Note I set the crop size to 100. So after changing to 3 the crop size, I get:
ValueError: The initial value's shape ((64,)) is not compatible with the explicitly supplied `shape` argument ((2,)).
I guess because it's iterating over a new image.
I run the training this way:
python deeplab2/trainer/train.py \
--config_file=/home/ec2-user/SageMaker/dish_segmentation/config_files/resnet50_os16_semantic.textproto \
--mode=train \
--model_dir=/home/rcruz/PycharmProjects/dish_segmentation/model \
--num_gpus=1
Could you please help me with any clue.
I am beginner on segmentation models, so I might be making incorrect assumptions.
Thanks a lot!
Hi @rcruzgar,
Thanks for the issue. However, it goes beyond our scope to help you debug. We would suggest you run our provided tutorials (e.g., Cityscapes).
Cheers,
Hi!) Got the same issue with semantic segmentation. @rcruzgar, may be you've already solved it?
Thanks a lot!
Hello,
Thanks for reporting the issue. Unfortunately, if you want to train a semantic-only model, you could not use the trained panoptic checkpoints for initialization (as shown in the error log that the job fails to load the trained checkpoint). You need to train a new one by yourself.
Cheers,
It means that there are no pretrain models for semantic only in deeplab2 repo, right?

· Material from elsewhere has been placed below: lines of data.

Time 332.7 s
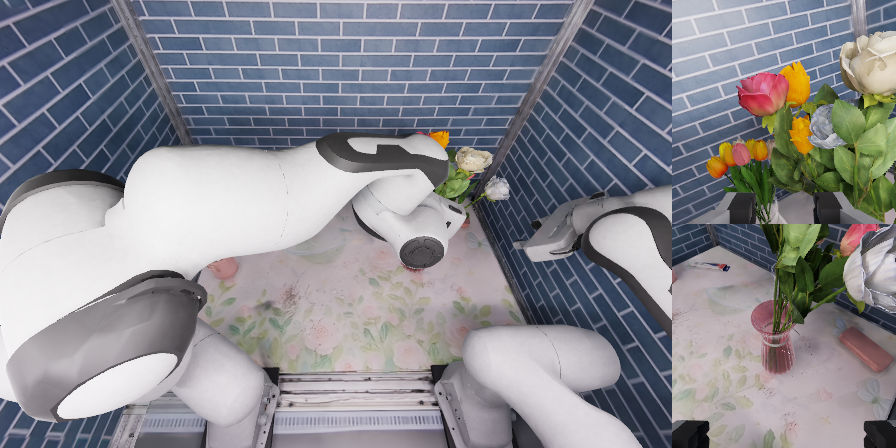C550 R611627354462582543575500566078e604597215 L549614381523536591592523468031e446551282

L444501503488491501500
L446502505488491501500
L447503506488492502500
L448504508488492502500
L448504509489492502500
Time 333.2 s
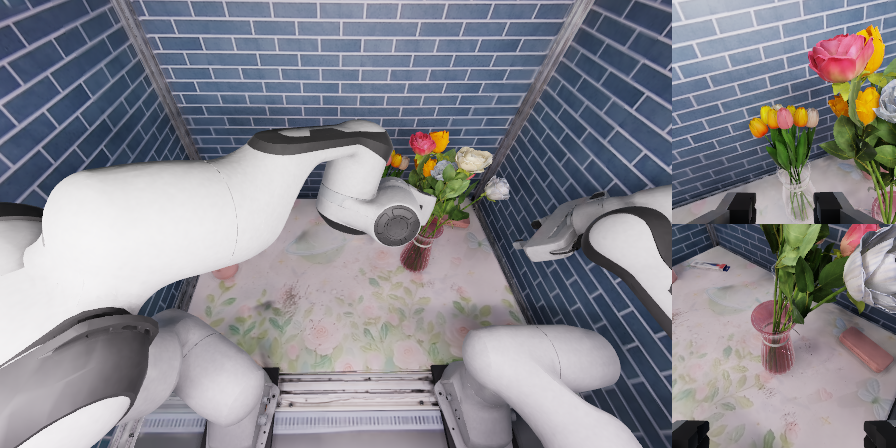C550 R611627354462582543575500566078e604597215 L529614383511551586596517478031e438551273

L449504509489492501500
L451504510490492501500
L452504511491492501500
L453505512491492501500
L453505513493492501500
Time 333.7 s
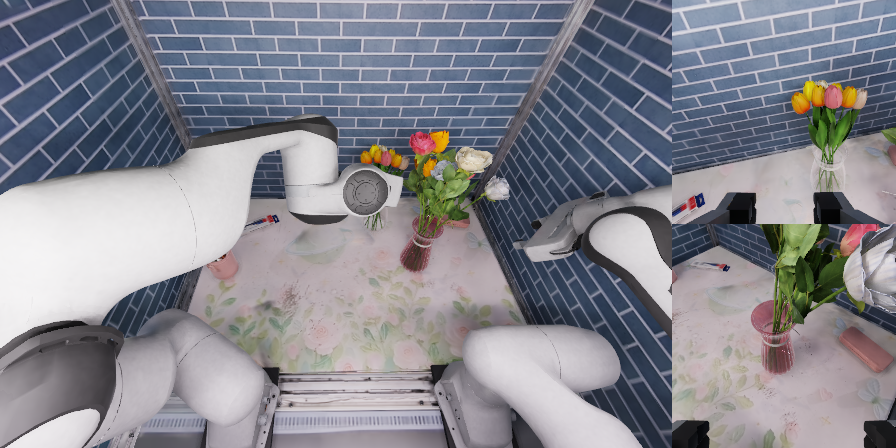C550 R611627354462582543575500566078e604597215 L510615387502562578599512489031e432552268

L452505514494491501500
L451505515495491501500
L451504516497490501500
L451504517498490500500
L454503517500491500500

Hi, I attached restore_semantic_last_layer_from_initial_checkpoint : false with a textproto file like model_options { initial_checkpoint: path-to-pretrained-model (for me it was max_deeplab_l_backbone_os16_axial_deeplab_cityscapes_trainfine/ckpt-60000) restore_semantic_last_layer_from_initial_checkpoint: false
... } then it worked for my own semantic only dataset.